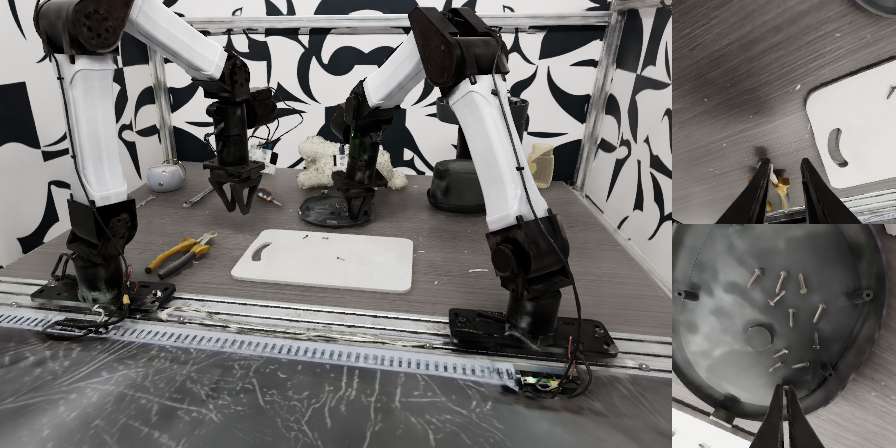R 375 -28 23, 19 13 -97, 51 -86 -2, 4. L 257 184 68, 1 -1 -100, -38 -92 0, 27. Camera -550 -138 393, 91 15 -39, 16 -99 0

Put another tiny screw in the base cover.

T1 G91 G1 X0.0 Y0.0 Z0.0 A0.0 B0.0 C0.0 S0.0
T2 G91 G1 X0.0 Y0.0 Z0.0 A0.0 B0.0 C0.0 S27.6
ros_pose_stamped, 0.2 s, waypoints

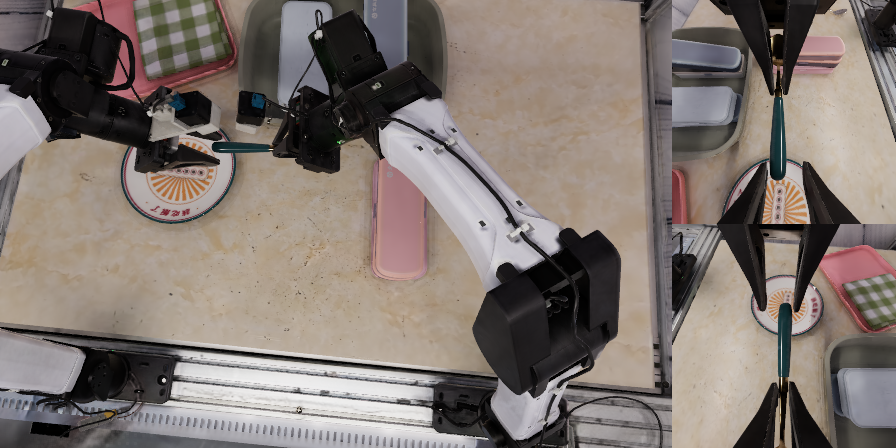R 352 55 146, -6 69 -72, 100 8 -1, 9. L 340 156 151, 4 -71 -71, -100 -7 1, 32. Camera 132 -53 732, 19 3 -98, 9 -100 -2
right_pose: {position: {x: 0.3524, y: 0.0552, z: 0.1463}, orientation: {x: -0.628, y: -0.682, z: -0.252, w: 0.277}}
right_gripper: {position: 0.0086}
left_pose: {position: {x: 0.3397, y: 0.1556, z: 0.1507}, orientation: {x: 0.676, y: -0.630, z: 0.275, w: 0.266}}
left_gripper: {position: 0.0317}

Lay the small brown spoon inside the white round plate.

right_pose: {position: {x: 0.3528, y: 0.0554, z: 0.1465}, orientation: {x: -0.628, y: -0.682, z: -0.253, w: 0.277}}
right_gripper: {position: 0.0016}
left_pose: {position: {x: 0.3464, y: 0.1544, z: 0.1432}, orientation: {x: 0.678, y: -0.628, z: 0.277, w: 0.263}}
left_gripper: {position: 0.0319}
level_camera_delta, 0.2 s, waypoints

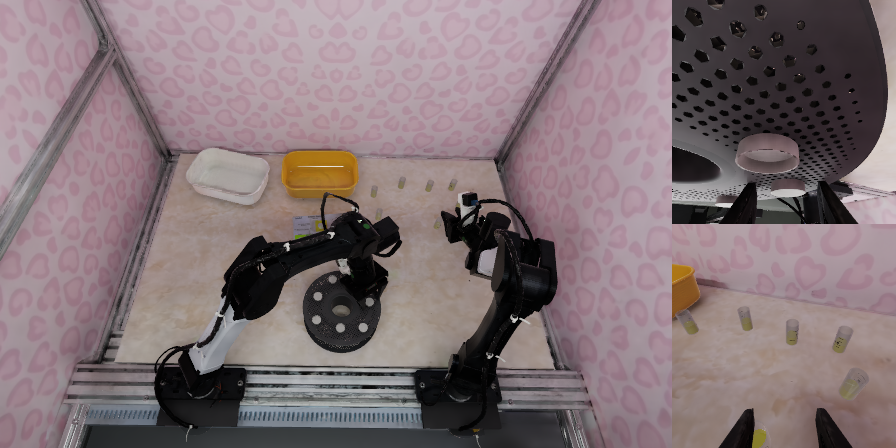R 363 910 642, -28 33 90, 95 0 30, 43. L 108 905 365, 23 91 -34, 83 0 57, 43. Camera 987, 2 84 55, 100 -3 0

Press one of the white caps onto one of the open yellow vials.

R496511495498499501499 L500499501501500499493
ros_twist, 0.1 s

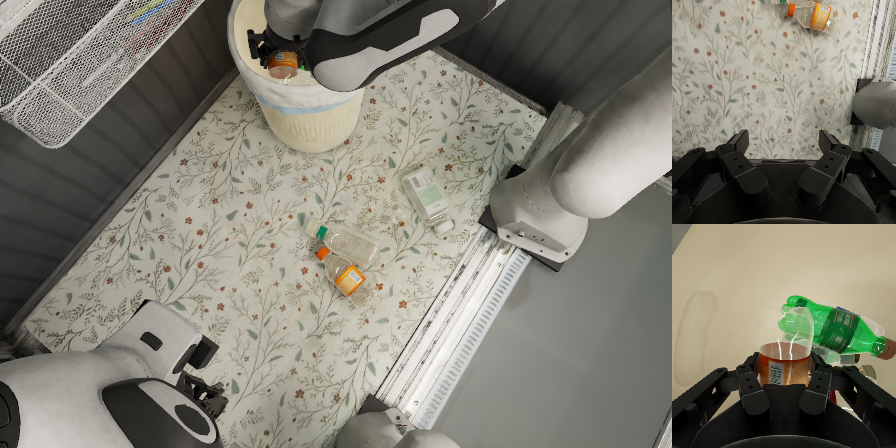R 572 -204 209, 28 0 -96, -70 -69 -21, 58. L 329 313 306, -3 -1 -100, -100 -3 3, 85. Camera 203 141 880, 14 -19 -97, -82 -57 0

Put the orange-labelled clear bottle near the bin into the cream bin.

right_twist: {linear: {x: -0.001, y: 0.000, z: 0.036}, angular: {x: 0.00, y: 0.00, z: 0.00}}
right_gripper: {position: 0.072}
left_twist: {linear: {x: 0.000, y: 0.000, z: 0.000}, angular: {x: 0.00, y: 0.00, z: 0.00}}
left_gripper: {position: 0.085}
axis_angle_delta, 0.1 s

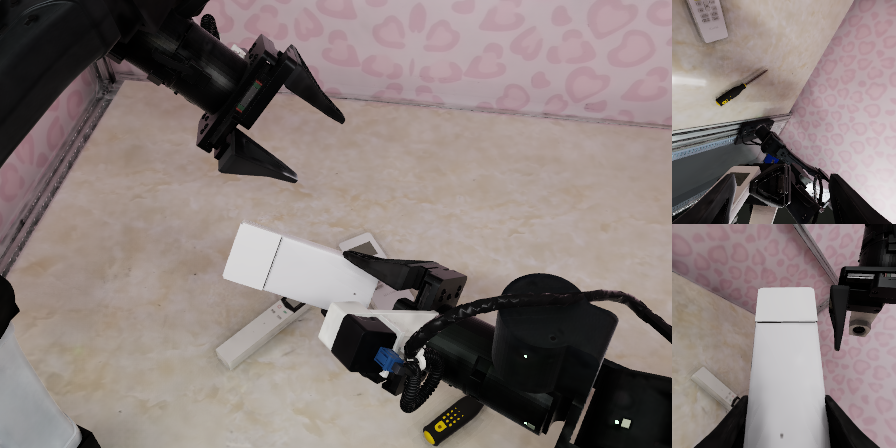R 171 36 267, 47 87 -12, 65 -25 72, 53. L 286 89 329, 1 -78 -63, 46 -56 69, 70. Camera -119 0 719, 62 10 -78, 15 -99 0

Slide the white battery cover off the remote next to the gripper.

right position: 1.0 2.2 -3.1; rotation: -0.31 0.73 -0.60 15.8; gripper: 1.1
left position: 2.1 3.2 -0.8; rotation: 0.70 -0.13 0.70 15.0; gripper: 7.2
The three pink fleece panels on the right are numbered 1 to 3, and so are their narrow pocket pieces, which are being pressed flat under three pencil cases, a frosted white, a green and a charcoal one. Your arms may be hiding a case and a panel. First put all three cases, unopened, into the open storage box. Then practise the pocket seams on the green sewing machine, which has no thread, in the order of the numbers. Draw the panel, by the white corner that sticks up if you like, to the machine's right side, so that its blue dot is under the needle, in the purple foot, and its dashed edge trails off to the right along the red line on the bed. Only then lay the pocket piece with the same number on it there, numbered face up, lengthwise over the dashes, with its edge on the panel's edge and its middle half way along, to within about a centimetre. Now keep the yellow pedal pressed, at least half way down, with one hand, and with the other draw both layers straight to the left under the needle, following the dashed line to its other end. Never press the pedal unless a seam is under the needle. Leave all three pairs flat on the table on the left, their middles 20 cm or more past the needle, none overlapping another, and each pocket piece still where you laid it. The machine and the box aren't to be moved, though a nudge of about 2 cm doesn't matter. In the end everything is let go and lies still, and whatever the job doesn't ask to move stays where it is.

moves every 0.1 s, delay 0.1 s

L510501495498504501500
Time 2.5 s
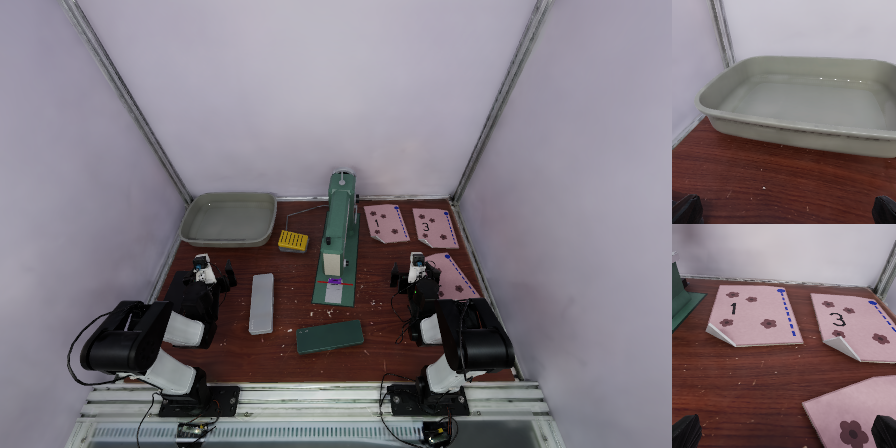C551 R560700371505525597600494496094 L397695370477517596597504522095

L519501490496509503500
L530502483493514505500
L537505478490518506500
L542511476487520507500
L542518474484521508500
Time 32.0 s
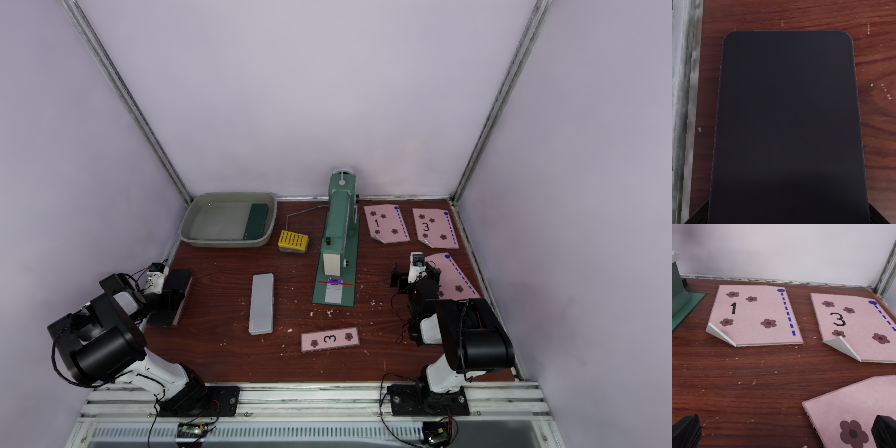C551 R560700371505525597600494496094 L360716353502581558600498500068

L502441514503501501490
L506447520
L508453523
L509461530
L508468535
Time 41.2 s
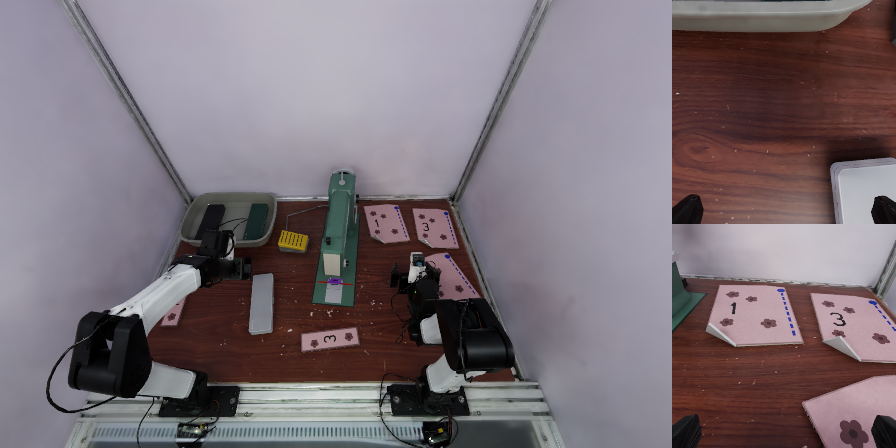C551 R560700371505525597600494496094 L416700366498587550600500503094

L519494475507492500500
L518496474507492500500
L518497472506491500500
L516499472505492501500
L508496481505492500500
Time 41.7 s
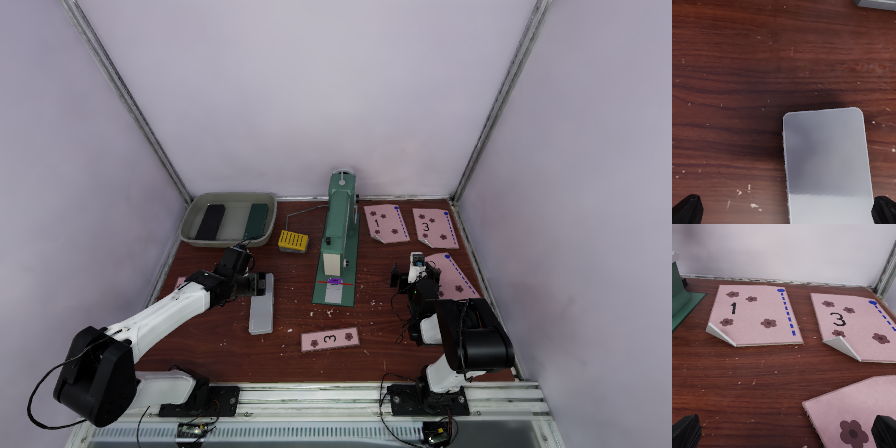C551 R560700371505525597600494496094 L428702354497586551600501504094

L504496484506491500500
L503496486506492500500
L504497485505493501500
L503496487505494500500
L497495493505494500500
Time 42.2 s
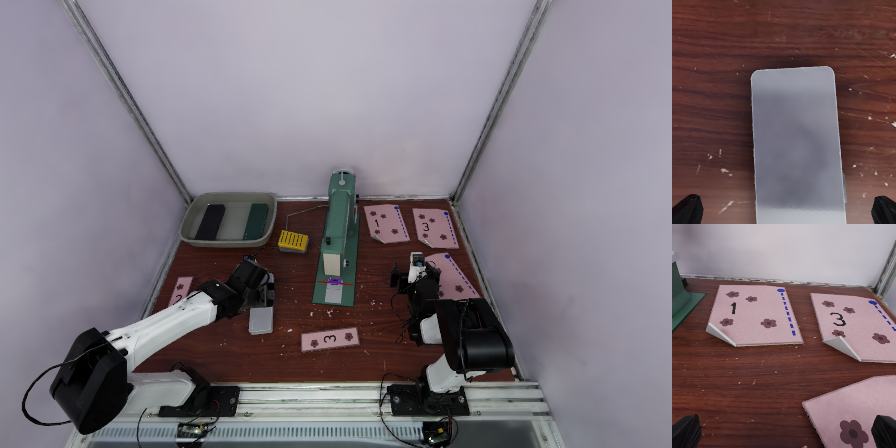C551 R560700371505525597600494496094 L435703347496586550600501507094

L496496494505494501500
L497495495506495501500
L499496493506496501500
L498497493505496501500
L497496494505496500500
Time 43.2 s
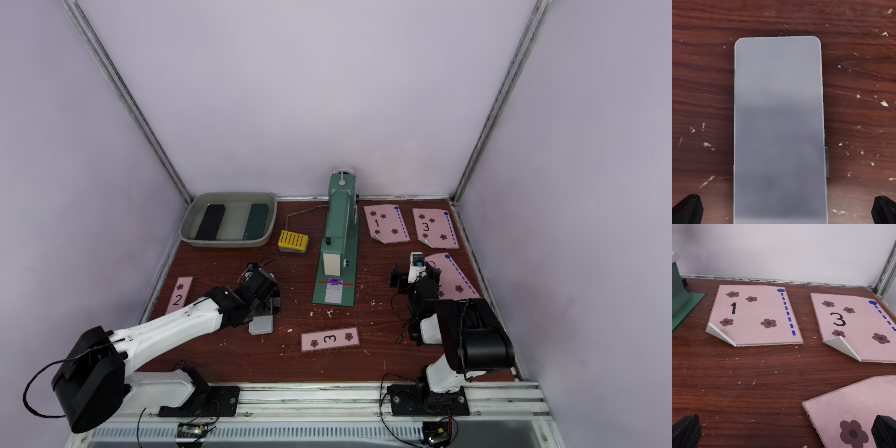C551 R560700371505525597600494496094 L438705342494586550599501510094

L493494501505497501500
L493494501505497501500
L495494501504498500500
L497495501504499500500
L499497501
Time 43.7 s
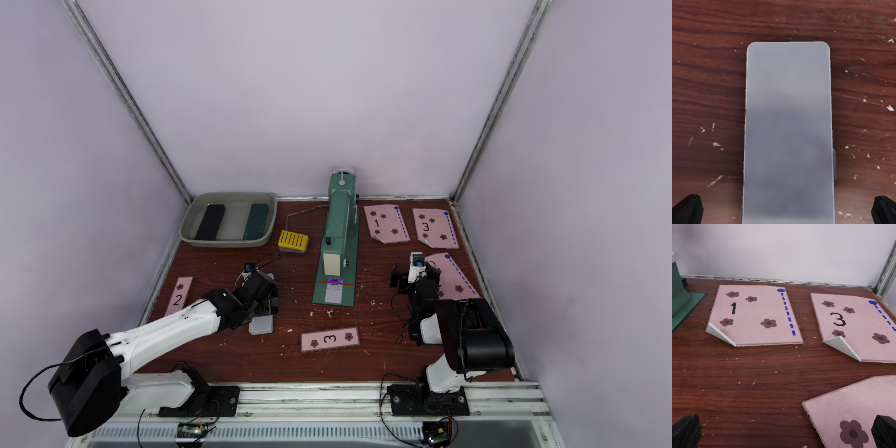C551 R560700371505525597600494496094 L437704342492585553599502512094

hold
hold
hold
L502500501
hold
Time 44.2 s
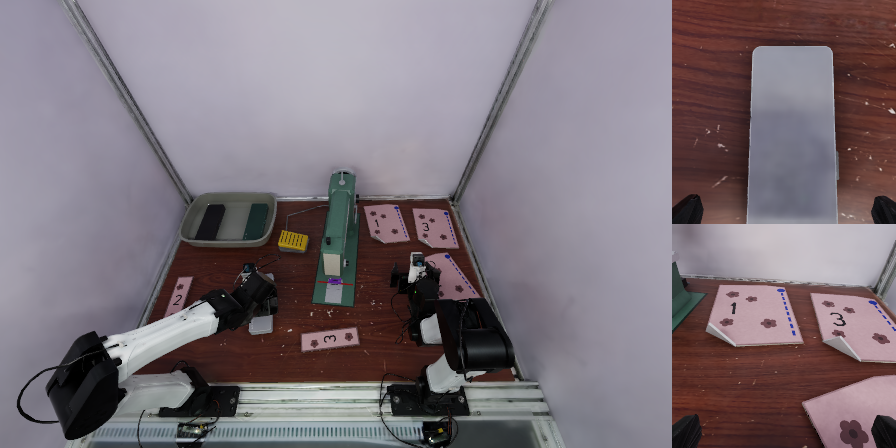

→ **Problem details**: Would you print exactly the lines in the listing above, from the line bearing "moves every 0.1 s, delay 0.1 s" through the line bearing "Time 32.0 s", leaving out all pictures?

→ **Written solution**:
moves every 0.1 s, delay 0.1 s

L510501495498504501500
Time 2.5 s
C551 R560700371505525597600494496094 L397695370477517596597504522095

L519501490496509503500
L530502483493514505500
L537505478490518506500
L542511476487520507500
L542518474484521508500
Time 32.0 s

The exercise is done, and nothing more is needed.